Si la sexualisation est génétique, elle est aussi épigénétique, comme chez la Bonellie, les Amphibiens et les Oiseaux. Elle nécessite certainement l’intervention d’actions hormonales ; cependant, les expériences de castration et de transplantation des gonades d’un sexe à l’autre demeuraient sans résultats jusqu’en 1962-1964, époque où J. Naisse expérimente sur le Ver luisant (Lampyris noctiluca). Celle-ci pratique des castrations et des transplantations à divers moments du développement des gonades, depuis le début de leur différenciation jusqu’à la fin de la gamétogenèse (v. gamète). Trois séries d’expériences sont alors réalisées.

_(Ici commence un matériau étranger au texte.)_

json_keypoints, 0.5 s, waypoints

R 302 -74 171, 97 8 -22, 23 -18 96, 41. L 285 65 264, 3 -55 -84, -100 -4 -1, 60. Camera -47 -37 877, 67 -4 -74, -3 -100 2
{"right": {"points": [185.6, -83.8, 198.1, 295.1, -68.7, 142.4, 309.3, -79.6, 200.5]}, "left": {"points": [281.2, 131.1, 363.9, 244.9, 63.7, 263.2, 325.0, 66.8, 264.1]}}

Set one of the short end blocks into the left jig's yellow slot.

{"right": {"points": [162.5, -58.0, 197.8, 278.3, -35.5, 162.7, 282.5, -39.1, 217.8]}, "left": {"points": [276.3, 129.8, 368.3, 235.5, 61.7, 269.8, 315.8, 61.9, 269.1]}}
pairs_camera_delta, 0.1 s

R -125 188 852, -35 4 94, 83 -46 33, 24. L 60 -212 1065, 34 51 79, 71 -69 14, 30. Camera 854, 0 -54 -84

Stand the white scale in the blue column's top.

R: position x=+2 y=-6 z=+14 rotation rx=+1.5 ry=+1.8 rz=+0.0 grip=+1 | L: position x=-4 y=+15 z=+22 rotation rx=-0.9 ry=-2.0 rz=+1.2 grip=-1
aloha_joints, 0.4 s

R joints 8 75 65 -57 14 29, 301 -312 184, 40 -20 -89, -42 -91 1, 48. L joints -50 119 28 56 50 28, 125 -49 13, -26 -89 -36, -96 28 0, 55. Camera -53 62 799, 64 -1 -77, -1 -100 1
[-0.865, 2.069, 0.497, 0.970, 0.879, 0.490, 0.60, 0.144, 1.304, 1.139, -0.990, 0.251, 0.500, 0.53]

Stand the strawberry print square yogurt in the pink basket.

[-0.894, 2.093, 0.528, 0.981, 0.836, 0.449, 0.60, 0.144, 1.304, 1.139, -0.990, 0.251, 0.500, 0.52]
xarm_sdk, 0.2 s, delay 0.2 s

• Première série. Les testicules sont prélevés tout au commencement de leur différenciation, après la troisième mue ; ils sont implantés chez trois groupes de femelles d’âge différent : a) chez des larves femelles après la troisième mue — 15 sont opérées, 14 survivent et manifestent une masculinisation totale ; la gonade ovarienne restée en place évolue en testicule ; l’Insecte génétiquement femelle devient un mâle ; b) chez des larves femelles plus âgées, mais avant le début de l’ovogenèse (intermue 4-6) — 12 sont opérées, 12 survivent et sont masculinisées ; chez ces deux catégories de femelles, les testicules implantés évoluent normalement, et la spermatogenèse se réalise ; c) chez des nymphes femelles où l’ovogenèse se poursuit — aucune masculinisation n’apparaît, les femelles traitées restent femelles ; le testicule greffé persiste, mais ne grandit pas, bien que la spermatogenèse se produise.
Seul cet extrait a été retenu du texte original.